- The paper introduces nine AC power flow test cases formatted for MATPOWER and QCQP, significantly advancing optimal power flow research in large-scale grids.
- The methodology converts real grid data from iTesla, RTE snapshots, and PEGASE projects into large-scale sparse QCQP problems, enabling interdisciplinary applications.
- The study demonstrates computational feasibility with Knitro-driven OPF solutions while exploring global optimality and optimality gaps using DCOPF and SDP methods.

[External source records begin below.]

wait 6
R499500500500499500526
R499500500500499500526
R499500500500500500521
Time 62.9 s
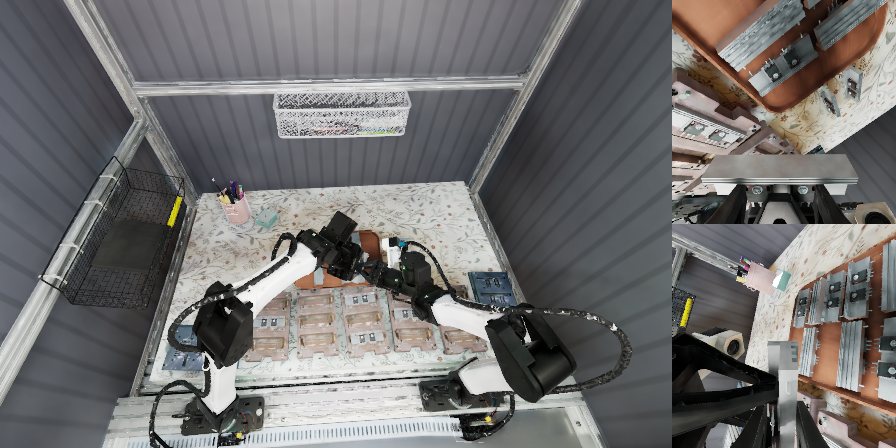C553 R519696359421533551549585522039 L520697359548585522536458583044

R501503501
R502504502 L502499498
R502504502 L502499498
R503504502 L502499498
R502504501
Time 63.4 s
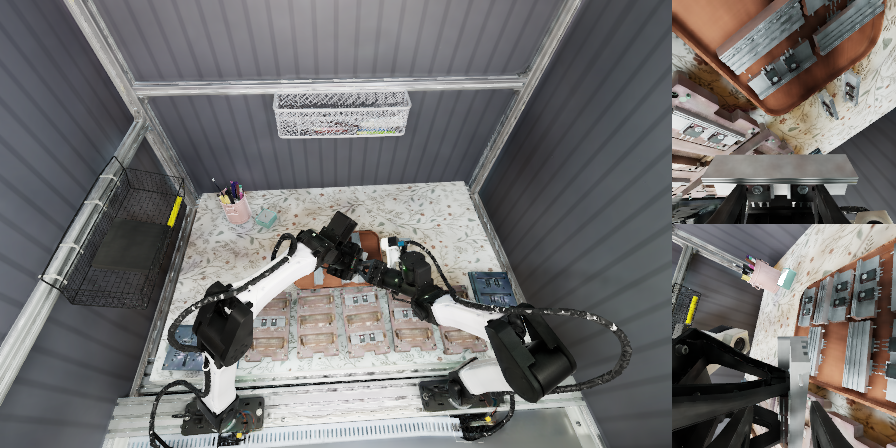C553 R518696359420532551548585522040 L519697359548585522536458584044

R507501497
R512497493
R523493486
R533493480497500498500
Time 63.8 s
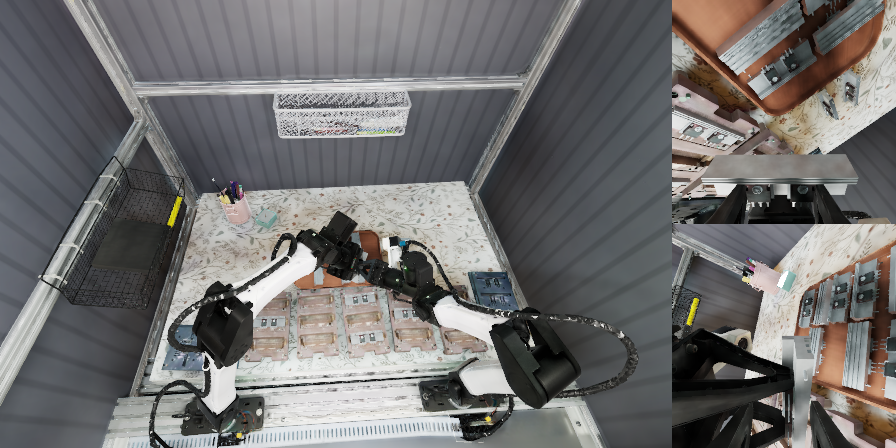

This paper presents the publication of nine new AC power flow test cases, formatted for MATPOWER and QCQP applications, aimed at improving optimal power flow (OPF) methods in the context of power systems research. The authors, with affiliations to the French transmission system operator RTE, focus on advancing grid data accessibility for both power systems and applied mathematics communities. This work includes data from iTesla, RTE snapshots, and PEGASE projects, capturing French high-voltage grids as well as a large-scale pan-European dataset.

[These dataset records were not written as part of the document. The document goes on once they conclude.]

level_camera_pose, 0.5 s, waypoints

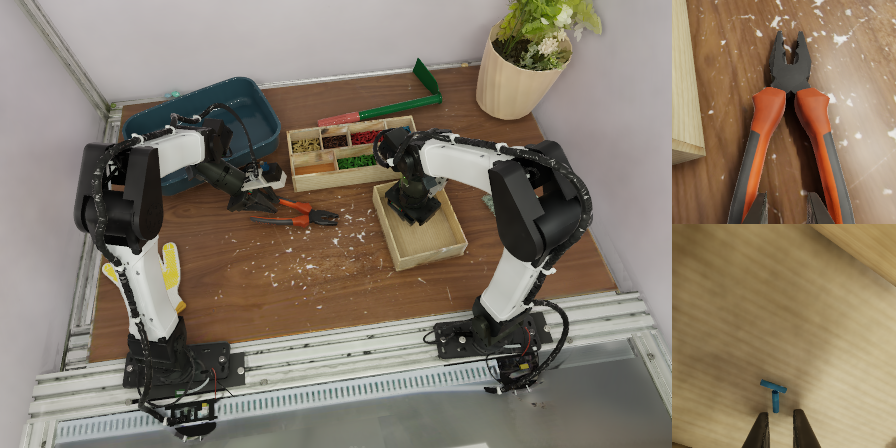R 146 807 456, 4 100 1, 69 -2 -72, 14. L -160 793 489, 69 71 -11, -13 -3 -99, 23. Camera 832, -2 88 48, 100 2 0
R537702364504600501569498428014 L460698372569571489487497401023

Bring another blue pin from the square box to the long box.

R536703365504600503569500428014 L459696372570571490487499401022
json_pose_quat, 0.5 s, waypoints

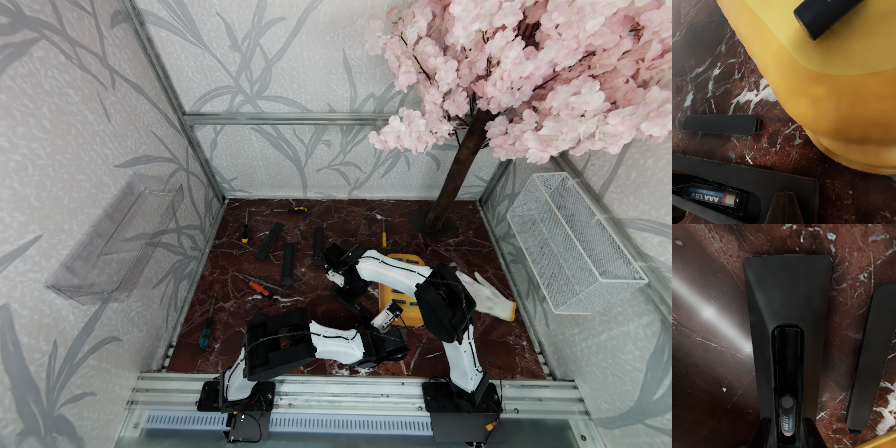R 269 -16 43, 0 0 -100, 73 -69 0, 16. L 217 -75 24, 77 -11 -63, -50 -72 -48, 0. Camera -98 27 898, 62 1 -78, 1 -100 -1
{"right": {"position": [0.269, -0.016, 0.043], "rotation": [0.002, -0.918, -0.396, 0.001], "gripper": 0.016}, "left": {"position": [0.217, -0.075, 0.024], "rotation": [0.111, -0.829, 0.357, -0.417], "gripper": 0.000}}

Data Origin and Characteristics
The paper details three primary data sources:
- iTesla Project: As a part of a large EC-funded initiative, this data captures French very high-voltage (VHV) and high-voltage (HV) grid configurations. The iTesla project's dataset was generated using high-performance computing to evaluate grid stability with varying power loads and generation scenarios.

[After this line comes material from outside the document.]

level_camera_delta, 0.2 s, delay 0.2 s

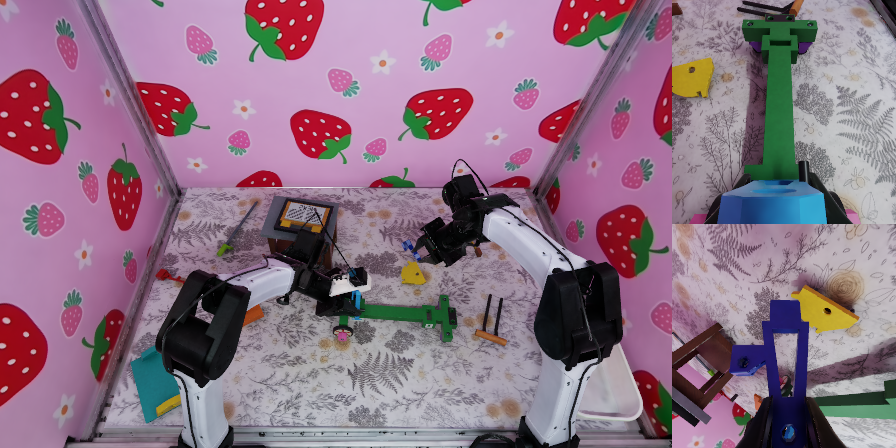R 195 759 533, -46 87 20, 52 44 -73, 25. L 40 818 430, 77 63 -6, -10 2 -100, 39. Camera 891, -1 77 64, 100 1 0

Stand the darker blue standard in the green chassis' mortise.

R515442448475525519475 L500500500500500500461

- RTE Snapshots: These snapshots offer an operational perspective, derived from real-time French national and regional SCADAs and Convergence software. They encompass more than 6000 nodes, reflecting an extensive view of France's VHV and HV grid structure.
- PEGASE Project: Encompassing a synthetic pan-European grid model, this dataset is invaluable for validating OPF methods. While fictitious, it mirrors the complexity and scale of European transmission networks, thus complementing previously published PEGASE test cases.
Data Processing and Conversion
The publication includes procedures to convert these datasets into the QCQP format, enabling applied mathematicians to address power flow problems without specific knowledge of power systems. This conversion process involves transforming grid data into a set of large-scale sparse QCQP problems, maintaining the non-convex nature of the OPF challenge.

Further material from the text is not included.